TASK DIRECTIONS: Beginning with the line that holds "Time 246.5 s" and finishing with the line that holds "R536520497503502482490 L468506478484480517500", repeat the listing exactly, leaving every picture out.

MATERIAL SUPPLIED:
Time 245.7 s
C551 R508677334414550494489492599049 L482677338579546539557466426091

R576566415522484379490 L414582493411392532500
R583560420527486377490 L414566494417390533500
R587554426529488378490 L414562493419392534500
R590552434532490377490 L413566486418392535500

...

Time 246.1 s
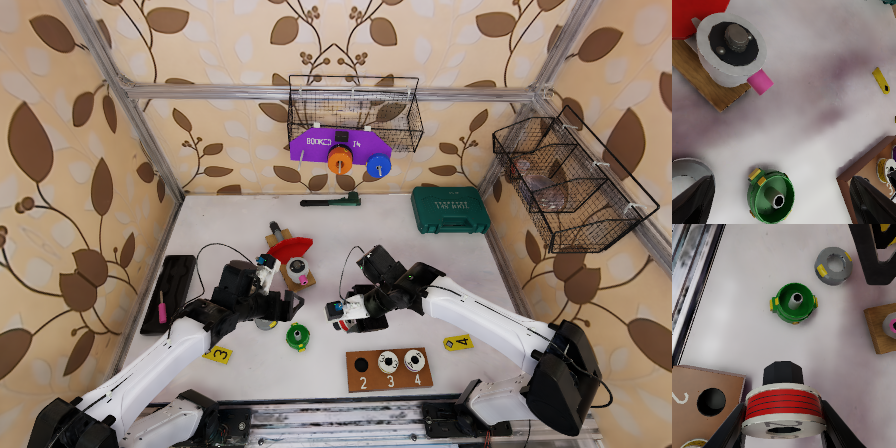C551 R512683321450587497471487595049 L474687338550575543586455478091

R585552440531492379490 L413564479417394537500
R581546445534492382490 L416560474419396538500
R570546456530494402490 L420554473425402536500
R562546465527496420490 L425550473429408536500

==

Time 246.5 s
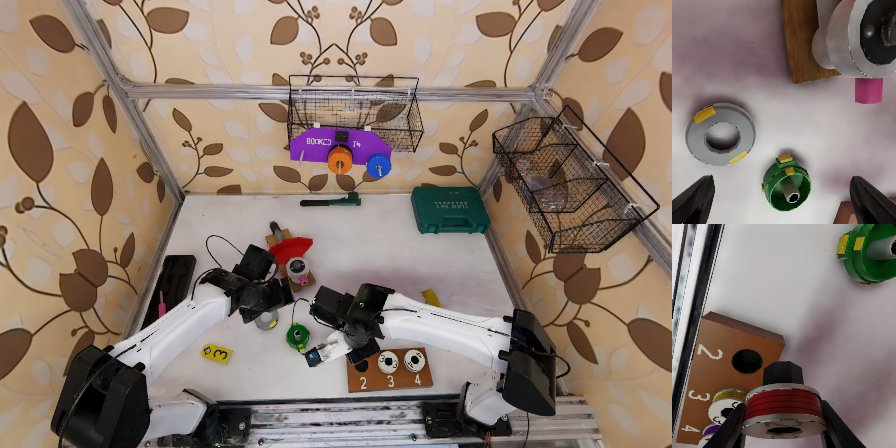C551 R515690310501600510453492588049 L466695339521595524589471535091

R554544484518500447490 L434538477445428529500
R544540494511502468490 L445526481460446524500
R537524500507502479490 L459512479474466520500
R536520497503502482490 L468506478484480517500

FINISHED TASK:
Time 246.5 s
C551 R515690310501600510453492588049 L466695339521595524589471535091

R554544484518500447490 L434538477445428529500
R544540494511502468490 L445526481460446524500
R537524500507502479490 L459512479474466520500
R536520497503502482490 L468506478484480517500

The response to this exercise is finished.